Transmission of HIV-1 CTL escape variants provides HLA-mismatched recipients with a survival advantage

Abstract

One of the most important genetic factors known to affect the rate of disease progression in HIV-infected individuals is the genotype at the Class I Human Leukocyte Antigen (HLA) locus, which determines the HIV peptides targeted by cytotoxic T-lymphocytes (CTLs). Individuals with HLA-B*57 or B*5801 alleles, for example, target functionally important parts of the Gag protein. Mutants that escape these CTL responses may have lower fitness than the wild-type and can be associated with slower disease progression. Transmission of the escape variant to individuals without these HLA alleles is associated with rapid reversion to wild-type. However, the question of whether infection with an escape mutant offers an advantage to newly infected hosts has not been addressed. Here we investigate the relationship between the genotypes of transmitted viruses and prognostic markers of disease progression and show that infection with HLA-B*57/B*5801 escape mutants is associated with lower viral load and higher CD4+ counts.

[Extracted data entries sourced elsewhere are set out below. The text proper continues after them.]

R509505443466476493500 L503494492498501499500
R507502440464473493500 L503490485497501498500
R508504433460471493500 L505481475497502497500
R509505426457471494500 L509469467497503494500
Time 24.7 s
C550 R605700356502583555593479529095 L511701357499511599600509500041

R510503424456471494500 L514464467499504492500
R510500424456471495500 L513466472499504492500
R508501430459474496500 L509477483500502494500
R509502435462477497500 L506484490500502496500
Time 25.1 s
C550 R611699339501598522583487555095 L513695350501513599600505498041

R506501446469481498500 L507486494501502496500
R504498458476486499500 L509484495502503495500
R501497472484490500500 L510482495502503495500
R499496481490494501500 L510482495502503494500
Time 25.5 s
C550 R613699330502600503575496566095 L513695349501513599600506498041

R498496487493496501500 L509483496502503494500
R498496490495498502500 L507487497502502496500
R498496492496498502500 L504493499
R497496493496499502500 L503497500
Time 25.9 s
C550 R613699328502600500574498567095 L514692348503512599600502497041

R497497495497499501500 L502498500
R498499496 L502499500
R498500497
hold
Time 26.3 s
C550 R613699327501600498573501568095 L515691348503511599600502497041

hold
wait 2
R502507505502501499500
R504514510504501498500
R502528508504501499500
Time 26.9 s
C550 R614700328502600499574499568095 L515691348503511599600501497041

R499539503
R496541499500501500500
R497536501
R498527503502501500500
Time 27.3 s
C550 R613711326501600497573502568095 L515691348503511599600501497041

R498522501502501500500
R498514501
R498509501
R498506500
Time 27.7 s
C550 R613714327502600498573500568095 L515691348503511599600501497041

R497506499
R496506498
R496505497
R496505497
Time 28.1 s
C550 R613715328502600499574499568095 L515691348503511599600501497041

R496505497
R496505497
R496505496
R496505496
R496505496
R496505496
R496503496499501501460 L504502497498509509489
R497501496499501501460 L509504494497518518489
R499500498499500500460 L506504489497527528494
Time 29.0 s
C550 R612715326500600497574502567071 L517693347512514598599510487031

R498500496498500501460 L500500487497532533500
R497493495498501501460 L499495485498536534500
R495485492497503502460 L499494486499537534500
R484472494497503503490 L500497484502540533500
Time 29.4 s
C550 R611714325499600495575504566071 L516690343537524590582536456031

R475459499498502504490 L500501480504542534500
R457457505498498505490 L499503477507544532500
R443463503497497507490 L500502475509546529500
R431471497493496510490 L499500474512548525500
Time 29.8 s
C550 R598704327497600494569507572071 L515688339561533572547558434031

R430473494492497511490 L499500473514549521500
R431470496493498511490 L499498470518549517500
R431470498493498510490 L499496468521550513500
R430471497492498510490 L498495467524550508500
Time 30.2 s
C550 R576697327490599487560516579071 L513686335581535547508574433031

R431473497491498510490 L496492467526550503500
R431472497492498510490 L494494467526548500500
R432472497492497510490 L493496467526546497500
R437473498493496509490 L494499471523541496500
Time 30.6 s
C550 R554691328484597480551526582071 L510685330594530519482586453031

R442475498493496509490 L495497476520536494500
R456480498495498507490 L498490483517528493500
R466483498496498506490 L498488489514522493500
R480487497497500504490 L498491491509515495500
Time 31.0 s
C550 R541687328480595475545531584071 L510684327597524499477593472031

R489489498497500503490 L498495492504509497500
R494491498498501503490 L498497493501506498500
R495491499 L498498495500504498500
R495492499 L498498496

Figure 1. The accumulation of non-synonymous mutations within the three B57/B5801-specific immunodominant epitopes.

Comparison of the odds ratio of non-synonymous mutations within TW10, ISW9 and KF11 between those B57/B5801-negative participants infected with variants carrying the T242N and A146X mutations and those not carrying the mutations.

Figure 2. Sequence alignment of ISW9, KF11 and TW10 epitopes.

Sequence changes of the 9 participants carrying the T242N and A146X mutations in B57/B5801-specific immunodominant epitopes over time showing reversion to consensus sequence at position 242. One flanking amino acid residue was included on either side of the epitope. The position of the H219Q compensatory mutation is indicated relative to the epitopes. MO. PI refers to months post-infection.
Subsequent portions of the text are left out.